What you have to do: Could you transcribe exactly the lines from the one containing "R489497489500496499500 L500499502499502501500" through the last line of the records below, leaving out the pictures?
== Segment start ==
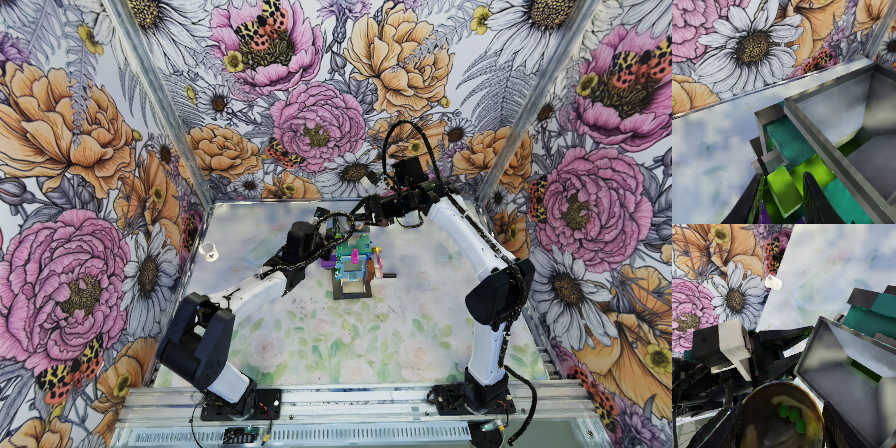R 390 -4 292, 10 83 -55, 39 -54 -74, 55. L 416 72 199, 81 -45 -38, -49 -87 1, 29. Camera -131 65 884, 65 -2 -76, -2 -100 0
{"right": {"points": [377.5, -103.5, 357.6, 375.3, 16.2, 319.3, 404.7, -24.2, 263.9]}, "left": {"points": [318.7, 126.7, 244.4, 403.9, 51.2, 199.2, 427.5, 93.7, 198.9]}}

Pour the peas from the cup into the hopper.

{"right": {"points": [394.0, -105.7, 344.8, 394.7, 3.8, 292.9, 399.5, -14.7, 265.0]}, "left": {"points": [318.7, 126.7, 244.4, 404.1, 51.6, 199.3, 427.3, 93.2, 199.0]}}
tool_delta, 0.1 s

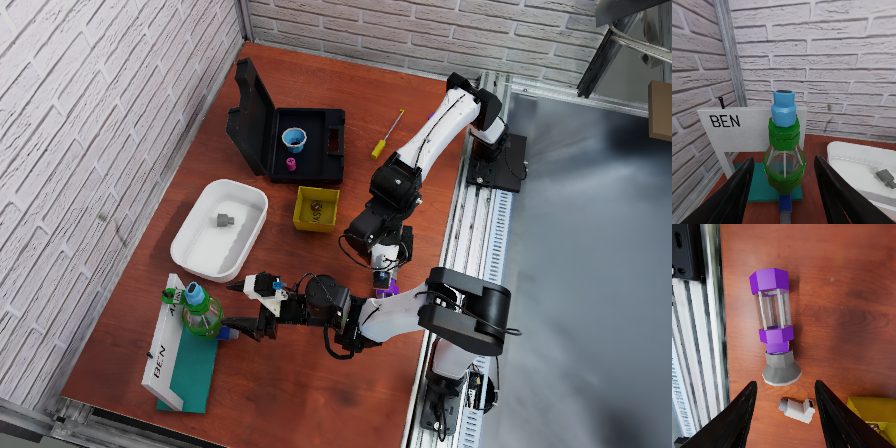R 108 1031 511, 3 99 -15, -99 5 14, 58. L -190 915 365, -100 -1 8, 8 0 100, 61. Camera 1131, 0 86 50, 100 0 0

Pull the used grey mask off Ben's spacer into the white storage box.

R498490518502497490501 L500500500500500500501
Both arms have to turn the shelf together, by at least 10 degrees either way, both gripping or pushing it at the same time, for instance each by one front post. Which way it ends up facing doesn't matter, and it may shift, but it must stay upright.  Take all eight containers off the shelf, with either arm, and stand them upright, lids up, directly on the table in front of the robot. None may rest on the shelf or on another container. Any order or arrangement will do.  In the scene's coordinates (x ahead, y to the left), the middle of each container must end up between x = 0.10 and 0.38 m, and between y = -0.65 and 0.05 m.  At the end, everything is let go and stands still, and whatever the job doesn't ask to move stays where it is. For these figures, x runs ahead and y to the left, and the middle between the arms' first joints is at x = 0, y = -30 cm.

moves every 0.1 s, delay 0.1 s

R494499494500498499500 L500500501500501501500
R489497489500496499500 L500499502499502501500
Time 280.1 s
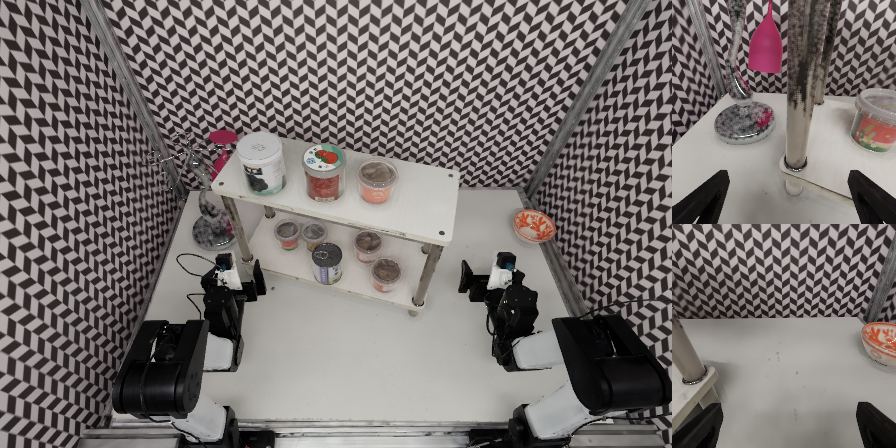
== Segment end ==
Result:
R489497489500496499500 L500499502499502501500
Time 280.1 s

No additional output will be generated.